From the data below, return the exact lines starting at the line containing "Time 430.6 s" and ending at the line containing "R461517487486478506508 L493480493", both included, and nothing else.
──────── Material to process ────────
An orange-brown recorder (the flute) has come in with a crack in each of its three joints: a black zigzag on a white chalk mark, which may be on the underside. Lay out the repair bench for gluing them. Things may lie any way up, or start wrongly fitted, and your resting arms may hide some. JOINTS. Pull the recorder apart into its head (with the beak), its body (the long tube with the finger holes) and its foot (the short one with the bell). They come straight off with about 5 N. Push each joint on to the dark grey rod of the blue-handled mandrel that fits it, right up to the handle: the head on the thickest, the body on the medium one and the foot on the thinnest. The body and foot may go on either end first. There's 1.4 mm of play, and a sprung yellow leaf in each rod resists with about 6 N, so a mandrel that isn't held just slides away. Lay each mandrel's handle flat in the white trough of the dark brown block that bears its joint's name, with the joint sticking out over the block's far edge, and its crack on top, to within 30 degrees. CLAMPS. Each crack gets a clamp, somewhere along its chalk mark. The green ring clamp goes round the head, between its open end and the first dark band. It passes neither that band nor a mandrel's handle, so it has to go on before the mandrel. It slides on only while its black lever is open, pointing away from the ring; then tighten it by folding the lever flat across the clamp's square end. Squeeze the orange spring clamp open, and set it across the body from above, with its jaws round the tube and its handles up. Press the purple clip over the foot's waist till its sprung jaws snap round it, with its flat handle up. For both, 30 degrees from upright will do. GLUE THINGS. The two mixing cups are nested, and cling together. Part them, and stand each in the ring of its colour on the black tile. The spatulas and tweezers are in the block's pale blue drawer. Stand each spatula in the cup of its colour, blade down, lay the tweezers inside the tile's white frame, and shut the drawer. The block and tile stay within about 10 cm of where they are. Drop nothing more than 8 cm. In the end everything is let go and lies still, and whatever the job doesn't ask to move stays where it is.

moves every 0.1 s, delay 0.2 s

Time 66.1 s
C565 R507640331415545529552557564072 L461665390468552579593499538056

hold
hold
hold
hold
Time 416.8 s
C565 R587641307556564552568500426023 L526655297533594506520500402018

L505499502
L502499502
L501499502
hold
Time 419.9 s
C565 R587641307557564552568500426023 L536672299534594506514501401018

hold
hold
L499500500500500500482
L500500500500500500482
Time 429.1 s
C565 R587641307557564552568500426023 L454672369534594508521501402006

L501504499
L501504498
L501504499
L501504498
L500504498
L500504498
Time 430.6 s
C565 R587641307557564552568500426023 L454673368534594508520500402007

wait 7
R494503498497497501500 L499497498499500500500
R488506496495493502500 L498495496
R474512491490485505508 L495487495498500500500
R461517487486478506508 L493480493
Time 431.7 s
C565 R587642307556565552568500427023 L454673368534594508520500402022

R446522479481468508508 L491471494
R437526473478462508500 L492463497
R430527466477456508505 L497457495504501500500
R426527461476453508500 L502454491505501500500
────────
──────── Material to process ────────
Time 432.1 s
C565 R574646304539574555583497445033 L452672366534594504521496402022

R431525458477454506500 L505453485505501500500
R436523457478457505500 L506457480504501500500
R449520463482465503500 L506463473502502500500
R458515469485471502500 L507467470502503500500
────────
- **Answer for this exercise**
Time 430.6 s
C565 R587641307557564552568500426023 L454673368534594508520500402007

wait 7
R494503498497497501500 L499497498499500500500
R488506496495493502500 L498495496
R474512491490485505508 L495487495498500500500
R461517487486478506508 L493480493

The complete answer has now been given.